No hubo gritos. El joven híbrido simplemente se desplomó, su cuerpo plateado chocó contra la hierba sagrada que inmediatamente se tornó gris a su alrededor. Sus ojos violetas se apagaron lentamente, y por un instante, antes de que la muerte lo consumiera por completo, pareció entender algo que nadie más en el jardín comprendía.

Los demás híbridos se apiñaron en un silencio aterrorizado, algunos cubriéndose la boca para ahogar los sollozos, otros mirando a Orisiel con una mezcla de incredulidad y traición. Habían crecido escuchando las leyendas de los ángeles, de su justicia y sabiduría. Nada en sus historias los había preparado para esto.

Orisiel observó su propia mano, que ahora temblaba visiblemente. Los bordes de sus dedos empezaban a oscurecerse, como si la energía que había liberado lo hubiera quemado desde dentro. En su mente, la sombra susurró: —Has visto la verdad. Ellos no pertenecen. Tú sí—.

Pero en algún lugar, bajo capas de corrupción y orgullo, el verdadero Orisiel -el que había guiado a legiones, el que enseñaba a los ángeles menores los nombres de las constelaciones- gritaba en silencio. Porque por primera vez en su existencia eterna, había cometido un acto que ni el más misericordioso de los dioses podría perdonar.

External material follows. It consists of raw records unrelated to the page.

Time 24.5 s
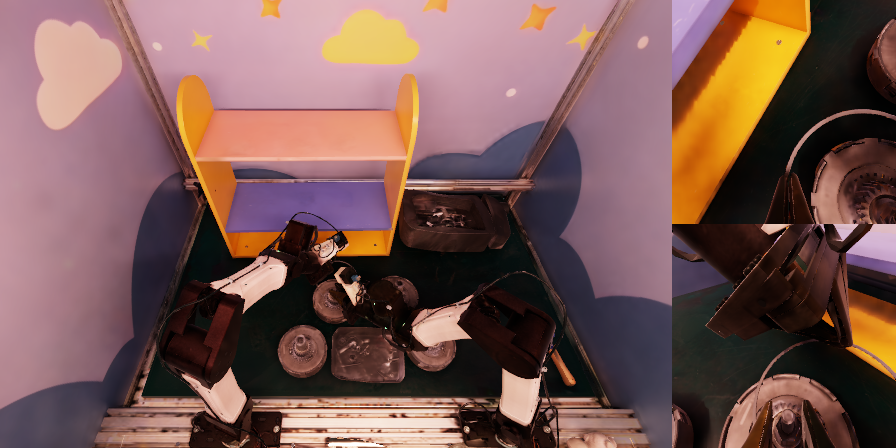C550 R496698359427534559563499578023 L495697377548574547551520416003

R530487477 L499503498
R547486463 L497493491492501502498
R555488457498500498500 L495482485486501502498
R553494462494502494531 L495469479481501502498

Había asesinado a un inocente.

Y lo peor de todo era que, a medida que los segundos pasaban, sentía que algo dentro de él se rompía definitivamente. No su conexión con Elyssar, no su lealtad al Dios Absoluto. Sino su capacidad para arrepentirse.

Un grito desgarrador cortó la noche como un cuchillo. Lyranna, la hermana menor de Ethrialis, se desplomó junto al cuerpo aún cálido de su hermano. Sus manos de dedos palmeados -herencia de sus ancestros marinos- temblaban al tocar el rostro plateado que ya no sonreiría jamás. Las lágrimas caían sobre las mejillas de Ethrialis, limpiando por un instante las marcas de hollín dejadas por el ataque, antes de evaporarse en un suspiro de luz moribunda.